I do not own One Piece.


I was let out of the hospital a couple of weeks before school resumed. I wasn't allowed, or able really, to do much of anything during those couple of weeks. I spent most of my time lying around the house watching TV, or drawing and shooting my slingshot when my arm healed enough. But school starts back today. I feel a little awkward going back to school. I don't really know how I should act around Luffy and the others. I realized that I wasn't really their friend when they stopped talking to me outside of school, but they at least pretended at school. But I guess they couldn't be bothered to visit me in the hospital. I'll just try to do what I did before, ignore them to the best of my ability.

Sighing loudly, I roll out of bed and begin getting ready. I slowly make my way to the kitchen, where dad is fixing breakfast. I know that he is still really worried about me, he keeps insisting that we just move again, or that I start taking self-defense classes or something, but I know that we really don't have the money for either of those things, so I just keep insisting that I will be fine. I am pretty sure that he doesn't believe me, but he usually lets it go, at least for a few hours.

"Morning dad," I greet, taking my seat at the table.

"Morning Usopp," he replies, putting the food onto two plates. He sets on plate in front of me before taking is seat with the other. We eat in silence for a few minutes, before dad starts talking. "Are you really sure about this, Usopp?" he asks staring at me in concern.

I let out a sigh before answering, "Yes, dad. It'll be fine, I promise." I try to reassure. He gives me a disbelieving look before shaking his head.

"That's what you told me last time and you ended up in the hospital." I feel guilt fill me, knowing that he was speaking the truth. I bite my lip, staring down at my lap.

"I know dad and I'm sorry….but this is my problem, I need to solve it myself." I reply, looking back up at him. He stares at me for a few seconds before sighing softly and shaking his head.

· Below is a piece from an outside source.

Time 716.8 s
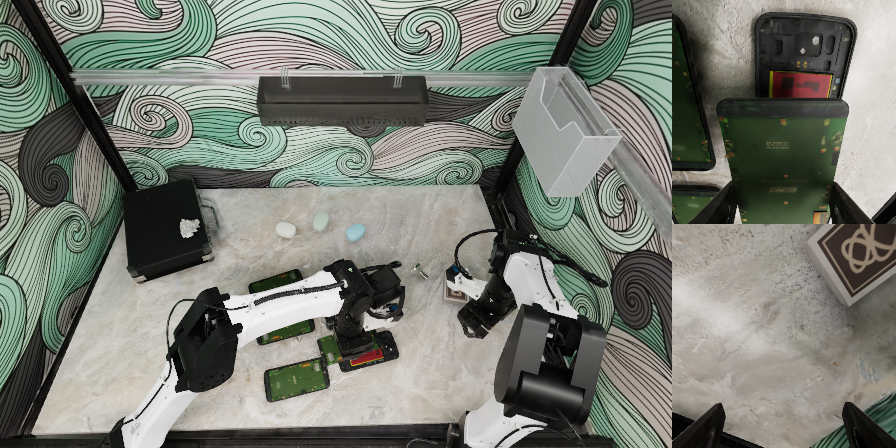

"Alright, Usopp. But just try to be careful…I don't know what I would do if I lost you as well." he says, looking down at his food. I agree to try my best to be careful and go back to eating my meal, I knew there was nothing I could say that would make dad feel any better. Mom's death hit him hard, hits us both hard really, and I know that he is terrified that something is going to happen and he will lose me as well. But I can't let him keep throwing everything away for me, I have to find a way to solve this for myself. Finishing my breakfast quickly, I grab my stuff and head to school.

Someone out there must hate me. I have every single class with Luffy or one of his friends. I try my best to ignore them completely, but it is kind of hard when they keep looking at me during class. I don't turn to face them or anything of course, but I can see them out of the side of my eye. I try not to let it bother me, but every time I see them, I feel myself begin to tense up.

It is only the first day and I am already regretting my decision to come back. But I can't, and won't, change it. This is what is best. Dad gets to keep his job and won't have the added stress of trying to find us somewhere else to live and I am, kind of, standing up for myself by not running away. Everything will work out fine, I just have to be patient and try my best not to get anywhere near Kidd, Luffy or any of their friends.